Two other Georgetown Law students also appeared before the Maryland General Assembly this semester: Nana-Kwabena Abrefah (L‘21) and Ben Orlebeke (L‘20). Abrefah spoke in favor of the MVA bill in February, while Orlebeke spoke in March on behalf of legislation that would stop government use of facial recognition technology. Like Foley, they testified on behalf of CASA, a leading immigrant rights organization in Maryland.

Crossroads of Immigration and Technology

Under Bedoya’s direction, the clinic and the center worked hand-in-hand to serve CASA’s legislative goals. The work gave students a unique opportunity to engage deeply with immigration, technology, and surveillance issues and to partner with a leading organization in the field. The four witnesses weren’t the only ones who benefited; other students in this year’s clinic also practiced the art of policymaking, but from different angles.

At the beginning of the school year, Emily Tucker, an immigrant rights movement lawyer and clinical teaching fellow at Georgetown Law, recruited CASA as a client in an initiative to explore how the government obtains private information. Clinic participants began researching ICE access points to Maryland motor vehicle data and other areas of concern. They then put together a comprehensive report on how government agencies collect, use, and share data about members of the public – painstaking and cutting-edge work that served as a foundation for a legislative agenda.

Under the guidance of their professors, students then teamed up with CASA advocates to come up with ideas for policy proposals, help draft legislative language, and lobby for CASA’s priority bills.

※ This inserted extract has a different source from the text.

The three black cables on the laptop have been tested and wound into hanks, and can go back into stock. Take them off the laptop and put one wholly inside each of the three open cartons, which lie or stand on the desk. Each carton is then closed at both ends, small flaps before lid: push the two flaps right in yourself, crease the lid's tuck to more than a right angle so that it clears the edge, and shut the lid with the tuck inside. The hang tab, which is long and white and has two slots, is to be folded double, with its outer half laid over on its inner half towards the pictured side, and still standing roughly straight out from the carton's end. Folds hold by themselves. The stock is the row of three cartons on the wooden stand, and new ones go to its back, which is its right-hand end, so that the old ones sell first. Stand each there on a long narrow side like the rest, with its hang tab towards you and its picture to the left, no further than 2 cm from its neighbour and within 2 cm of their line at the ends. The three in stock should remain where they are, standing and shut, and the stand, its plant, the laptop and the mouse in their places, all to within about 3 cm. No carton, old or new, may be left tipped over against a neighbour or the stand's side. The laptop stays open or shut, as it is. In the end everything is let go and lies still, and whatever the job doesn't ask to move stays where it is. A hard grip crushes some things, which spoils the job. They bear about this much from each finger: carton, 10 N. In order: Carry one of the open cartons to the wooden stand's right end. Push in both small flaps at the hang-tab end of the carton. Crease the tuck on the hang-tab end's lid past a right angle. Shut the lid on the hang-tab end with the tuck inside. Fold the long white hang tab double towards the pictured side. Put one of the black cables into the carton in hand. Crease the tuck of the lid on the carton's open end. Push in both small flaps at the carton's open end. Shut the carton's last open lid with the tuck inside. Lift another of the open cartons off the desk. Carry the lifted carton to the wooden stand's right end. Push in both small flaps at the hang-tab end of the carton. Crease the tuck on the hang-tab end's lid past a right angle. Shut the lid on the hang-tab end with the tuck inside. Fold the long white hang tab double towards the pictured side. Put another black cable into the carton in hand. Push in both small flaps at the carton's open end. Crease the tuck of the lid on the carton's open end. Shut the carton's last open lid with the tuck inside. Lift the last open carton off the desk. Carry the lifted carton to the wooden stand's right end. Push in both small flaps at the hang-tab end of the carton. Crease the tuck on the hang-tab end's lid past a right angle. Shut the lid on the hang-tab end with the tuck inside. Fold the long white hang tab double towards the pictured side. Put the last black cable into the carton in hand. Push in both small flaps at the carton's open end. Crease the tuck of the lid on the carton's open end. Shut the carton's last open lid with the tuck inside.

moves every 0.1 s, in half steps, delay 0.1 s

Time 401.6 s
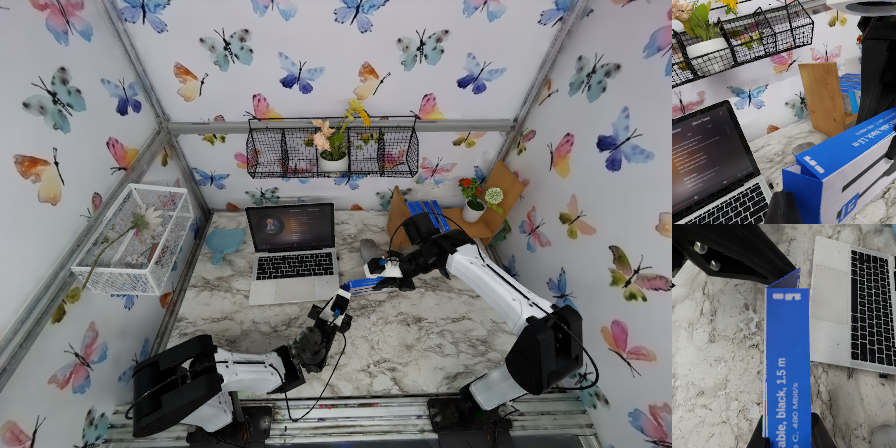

Foley, who lives in Annapolis, was essentially “on-call,” commuting “down the street” to “walk” bills through the halls of the state legislature in search of political support.

“We Really Trusted the Students”

CASA advocates were so pleased with the students’ work that they invited them to testify before Maryland lawmakers – a first for the organization. “We really trusted the students, and they really delivered,” said Cathryn Paul, a research and policy analyst at CASA.

To prepare, students drafted oral testimony, converted it to talking points, and practiced explaining and defending the legislation in moot hearings. “Before I knew it, I was sitting before a bunch of Maryland delegates explaining technically what the bill did,” Foley said.
The MVA bill was on track to clear the General Assembly this year, Paul said, which would have been an “amazing win.” A likely veto from Maryland Gov. Larry Hogan, a Republican, had only energized the bill’s backers, she added.

The coronavirus pandemic cut the legislature’s session short, heartbreaking news for immigrants, advocates, and students in light of the bill’s momentum. But all is not lost, Paul said. She expects to hit the ground running when the assembly reconvenes, whether later this year or next January. “I think the momentum will continue,” she said. Students “laid the groundwork [and] set the framework to make sure that … this will get through.”